SELECT * FROM film f JOIN film_category fc ON f.film_id = fc.film_id WHERE f.title = 'POSEIDON SUNDANCE' ;
And this should only return two rows – one for every category the movie is in.
A Flaw in the Plan
When I was originally writing this tutorial, I didn’t pay any attention to some of the views in the database that use the film table (views are magical virtual tables that we’ll talk about later). I was getting ready to test things and I discovered a big flaw in and I thought I would highlight it here.

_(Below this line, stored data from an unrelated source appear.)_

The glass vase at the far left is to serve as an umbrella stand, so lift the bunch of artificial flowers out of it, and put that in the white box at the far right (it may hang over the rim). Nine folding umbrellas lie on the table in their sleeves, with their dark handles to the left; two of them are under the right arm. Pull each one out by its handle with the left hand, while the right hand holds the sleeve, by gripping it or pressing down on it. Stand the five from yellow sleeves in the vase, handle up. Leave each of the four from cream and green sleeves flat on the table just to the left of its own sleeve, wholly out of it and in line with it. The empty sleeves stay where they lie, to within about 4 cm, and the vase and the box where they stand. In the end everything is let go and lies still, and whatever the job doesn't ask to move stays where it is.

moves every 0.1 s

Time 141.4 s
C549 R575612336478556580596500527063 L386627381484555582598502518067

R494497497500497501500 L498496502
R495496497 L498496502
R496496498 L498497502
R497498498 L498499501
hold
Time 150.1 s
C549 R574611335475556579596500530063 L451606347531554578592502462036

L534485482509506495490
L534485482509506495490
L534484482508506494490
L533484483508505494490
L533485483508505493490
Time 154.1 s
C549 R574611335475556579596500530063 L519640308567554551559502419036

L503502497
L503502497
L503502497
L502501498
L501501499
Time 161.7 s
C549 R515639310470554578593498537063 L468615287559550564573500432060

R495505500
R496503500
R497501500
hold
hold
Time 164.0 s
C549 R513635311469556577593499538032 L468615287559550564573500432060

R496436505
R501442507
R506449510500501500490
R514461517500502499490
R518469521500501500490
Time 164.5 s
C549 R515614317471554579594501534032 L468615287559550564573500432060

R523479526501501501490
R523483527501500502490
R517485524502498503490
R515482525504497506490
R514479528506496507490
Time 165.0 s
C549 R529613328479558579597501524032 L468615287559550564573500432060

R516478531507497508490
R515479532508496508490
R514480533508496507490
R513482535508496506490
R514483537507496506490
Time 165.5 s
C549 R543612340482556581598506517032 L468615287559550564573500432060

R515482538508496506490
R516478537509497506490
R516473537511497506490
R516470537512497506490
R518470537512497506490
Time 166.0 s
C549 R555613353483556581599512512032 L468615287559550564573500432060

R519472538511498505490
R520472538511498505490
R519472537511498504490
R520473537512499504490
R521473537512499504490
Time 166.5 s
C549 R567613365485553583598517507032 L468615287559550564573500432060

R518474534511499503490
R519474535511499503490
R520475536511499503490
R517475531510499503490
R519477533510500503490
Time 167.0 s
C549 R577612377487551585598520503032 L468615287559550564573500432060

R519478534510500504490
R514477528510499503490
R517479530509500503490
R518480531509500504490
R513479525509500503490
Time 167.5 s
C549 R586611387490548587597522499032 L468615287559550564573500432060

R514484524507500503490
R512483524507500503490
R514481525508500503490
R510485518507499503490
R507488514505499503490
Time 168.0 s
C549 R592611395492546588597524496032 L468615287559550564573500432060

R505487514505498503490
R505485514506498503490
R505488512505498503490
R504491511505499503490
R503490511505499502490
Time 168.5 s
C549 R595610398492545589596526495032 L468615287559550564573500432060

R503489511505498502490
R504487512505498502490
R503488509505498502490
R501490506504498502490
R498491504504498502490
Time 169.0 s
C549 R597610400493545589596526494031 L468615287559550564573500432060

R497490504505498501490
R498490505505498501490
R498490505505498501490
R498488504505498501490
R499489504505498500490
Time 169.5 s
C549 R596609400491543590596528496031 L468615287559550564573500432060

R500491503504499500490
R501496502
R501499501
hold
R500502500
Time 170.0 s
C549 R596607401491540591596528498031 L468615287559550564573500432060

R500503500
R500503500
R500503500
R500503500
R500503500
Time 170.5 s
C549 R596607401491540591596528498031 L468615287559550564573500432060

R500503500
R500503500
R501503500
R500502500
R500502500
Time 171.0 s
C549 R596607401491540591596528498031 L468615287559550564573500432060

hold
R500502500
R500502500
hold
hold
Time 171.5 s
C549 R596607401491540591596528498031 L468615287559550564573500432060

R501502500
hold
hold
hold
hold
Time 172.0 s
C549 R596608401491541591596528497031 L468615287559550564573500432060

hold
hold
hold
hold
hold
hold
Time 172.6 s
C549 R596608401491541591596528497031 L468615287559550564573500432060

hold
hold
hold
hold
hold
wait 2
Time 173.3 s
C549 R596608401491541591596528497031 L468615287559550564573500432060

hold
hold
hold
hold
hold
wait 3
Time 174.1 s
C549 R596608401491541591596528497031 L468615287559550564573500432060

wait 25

SELECT * FROM film_list fl WHERE fl.title = 'POSEIDON SUNDANCE' ;
This will return two rows for you. Why?
Well, it turns out whoever wrote the
film_list view assumed that each movie will only belong to one category even though it can feasibly belong to as many as we want. There are a few places that we could fix this error. Before reading on see if you can think of how we could fix this.
Fixing the Flaw
There are multiple places we could fix this. The first place would be in the definition of the view. We could change the view to display all of the categories in a comma separated list, just like we’re doing for all of the actors in the film.
The next place that we can fix this is in the data itself. Apart from deleting the extra row, we can do one of two things. We can create a uniqueness requirement (called a unique constraint) on the
film_category table so that only one film can be in the table at a time. This is a limiting feature of the application. My preference would be to create a unique constraint on both the
category_id columns. That ensures that we will never have a duplicated row for a film and category combination, but we can still add multiple categories. Combining this with changes to the view fixes this flaw in our database design.
We’ll cover this issue later.
So, there you have it – inserts are very simple statements. We can insert entirely new data that comes from somewhere outside of the database, we can insert data that’s a mash up of other information in the database, or we can do something in between.
What’s important to take away from this is that it’s very easy to insert information into PostgreSQL. We tell PostgreSQL that we’re going to insert data into a table, list the columns that we’re going to fill with data, and then define the data that we’re going to insert.